The President returned to the White House late that night to cope with history. History…would not care at all that the Cards won the World Series that day by 4 to 3.
—Theodore White, Making of the President 1964, regarding the events of 10/15/64
On December 15, 1991, six Democratic presidential candidates met in New Hampshire for a debate in advance of that state’s first-in-the-nation primary, which was two months away. Most of them included in their closing statements some variation on “happy holidays,” which got my attention more than anything specific Bob Kerrey, Paul Tsongas, Tom Harkin, Doug Wilder, Jerry Brown or eventual nominee and president Bill Clinton promised that night.
“Happy holidays”? In a presidential primary?
This is all wrong, I thought.

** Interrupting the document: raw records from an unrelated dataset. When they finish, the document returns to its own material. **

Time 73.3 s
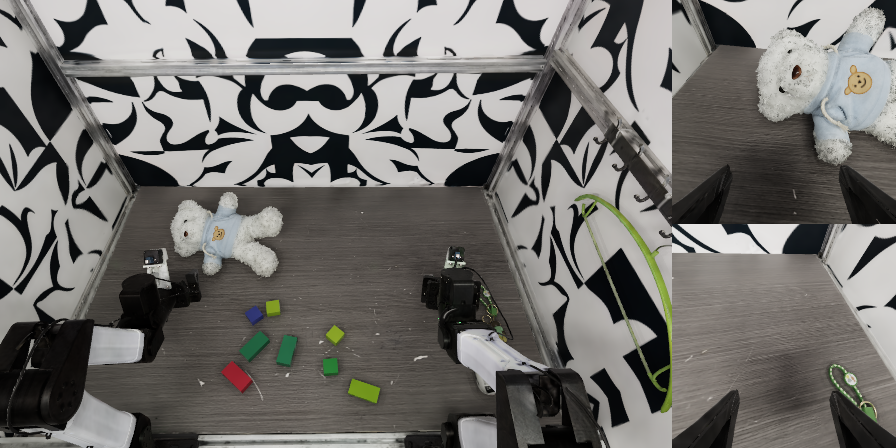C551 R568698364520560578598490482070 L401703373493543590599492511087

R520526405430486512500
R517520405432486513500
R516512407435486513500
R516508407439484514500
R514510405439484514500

There are election campaigns, there’s Election Day — the first Tuesday after the first Monday in November — and then there’s your pile-up of Christmas and Chanukah and New Year’s, all blissfully politician-free. Only after all the market-sanctioned merriment is disposed of, then you can have your caucuses and primaries. They don’t belong stuffed in stockings or hovering over menorahs.
A quaint notion on my part. Campaigns have commenced earlier and every in every presidential cycle since 1992. The 2008 Iowa caucuses were held January 3. Political junkie that I am, I spent most of the 2007 holiday season riveted to C-Span. Such are the hazards of frontloading the nominating process until the year before the election becomes part of the election year itself.
I bring all this up because last night I watched Michael Bloomberg give an acceptance speech for winning re-election as mayor of New York City, and as he wrapped it up, he attempted to rouse his already jubilant crowd with a little call and response.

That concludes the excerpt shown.